たうち・まなぶ◆1978年生まれ。ゴールドマン・サックス証券を経て社会的金融教育家として講演や執筆活動を行う。著書に『きみのお金は誰のため』、高校の社会科教科書『公共』(共著)など

 僕自身、メディアで金融教育について話す際には、社会全体の問題にどう向き合うかを中心に話している。たとえば、老後資金の話題では、「2千万円をどうやって貯めるか」という個人の資産形成に焦点が当たりがちだが、将来の労働力人口の減少こそが本質的な問題だ。いくらお金を貯めても、人手が不足すれば介護サービスなどを受けることが難しくなる。
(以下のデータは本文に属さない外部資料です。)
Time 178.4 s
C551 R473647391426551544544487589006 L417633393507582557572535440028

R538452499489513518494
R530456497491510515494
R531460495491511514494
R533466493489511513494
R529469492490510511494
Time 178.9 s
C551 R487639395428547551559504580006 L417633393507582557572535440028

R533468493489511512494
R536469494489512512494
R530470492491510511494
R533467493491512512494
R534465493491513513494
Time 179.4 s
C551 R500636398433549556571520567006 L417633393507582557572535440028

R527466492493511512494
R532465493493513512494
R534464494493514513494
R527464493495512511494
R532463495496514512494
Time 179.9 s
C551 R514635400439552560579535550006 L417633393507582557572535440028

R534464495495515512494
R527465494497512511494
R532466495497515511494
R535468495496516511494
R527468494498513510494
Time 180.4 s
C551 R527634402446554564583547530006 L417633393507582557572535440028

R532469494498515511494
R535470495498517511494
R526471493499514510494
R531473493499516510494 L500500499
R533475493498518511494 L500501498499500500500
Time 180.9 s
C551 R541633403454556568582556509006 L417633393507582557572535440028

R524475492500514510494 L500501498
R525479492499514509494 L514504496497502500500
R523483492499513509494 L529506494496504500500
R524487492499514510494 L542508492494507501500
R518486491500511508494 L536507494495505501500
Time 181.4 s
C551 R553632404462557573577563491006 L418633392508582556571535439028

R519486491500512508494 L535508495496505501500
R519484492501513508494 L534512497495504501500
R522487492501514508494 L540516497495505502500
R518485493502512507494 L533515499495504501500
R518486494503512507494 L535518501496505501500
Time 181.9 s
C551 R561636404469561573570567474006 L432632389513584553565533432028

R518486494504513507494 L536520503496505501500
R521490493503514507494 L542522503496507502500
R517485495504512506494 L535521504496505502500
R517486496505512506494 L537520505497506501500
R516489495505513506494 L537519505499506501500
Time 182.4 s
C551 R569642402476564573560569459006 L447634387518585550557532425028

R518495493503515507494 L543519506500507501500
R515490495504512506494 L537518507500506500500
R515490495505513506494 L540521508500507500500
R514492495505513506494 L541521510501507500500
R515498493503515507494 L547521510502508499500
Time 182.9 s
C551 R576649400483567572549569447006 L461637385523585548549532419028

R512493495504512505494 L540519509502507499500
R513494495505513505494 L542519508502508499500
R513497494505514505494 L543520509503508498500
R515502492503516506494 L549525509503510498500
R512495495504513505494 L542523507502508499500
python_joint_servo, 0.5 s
 お金は生活を支えるためのツールに過ぎず、それ自体が解決策ではない。少子化対策や技術革新による効率化など、社会全体の仕組みを改善する必要がある。

 この話をユーチューブで発信したとき、さまざまなコメントが寄せられた。賛同の声も多かったのだが、同時に「そんな難しい話より、資産形成に取り組めばいいんだよ」という意見もあったりする。もちろん、個人の資産形成が重要であることは理解しているが、社会全体の課題とバランスを取ることも必要だ。

 そうしたさまざまなコメントの中で最も印象的だったのが、冒頭で触れたコメントだった。「若者です。頑張ります。日本の未来は僕たちが変えます。」このメッセージには、桁違いに多くの「いいね」がつき、圧倒的な支持を受けていた。金融教育は日本ではまだ始まったばかりだが、「何を教えるか」だけでなく、「どういう人を育てるか」を忘れてはならない。そして、「いいね」が多くついた事実は、生徒たちにとっても「自分のお金のため」だけでなく、「未来の社会のため」に行動した方が、協力者が現れやすいことを示している。

 若い人には、閉塞感のある日本の未来をぜひ変えてもらいたい。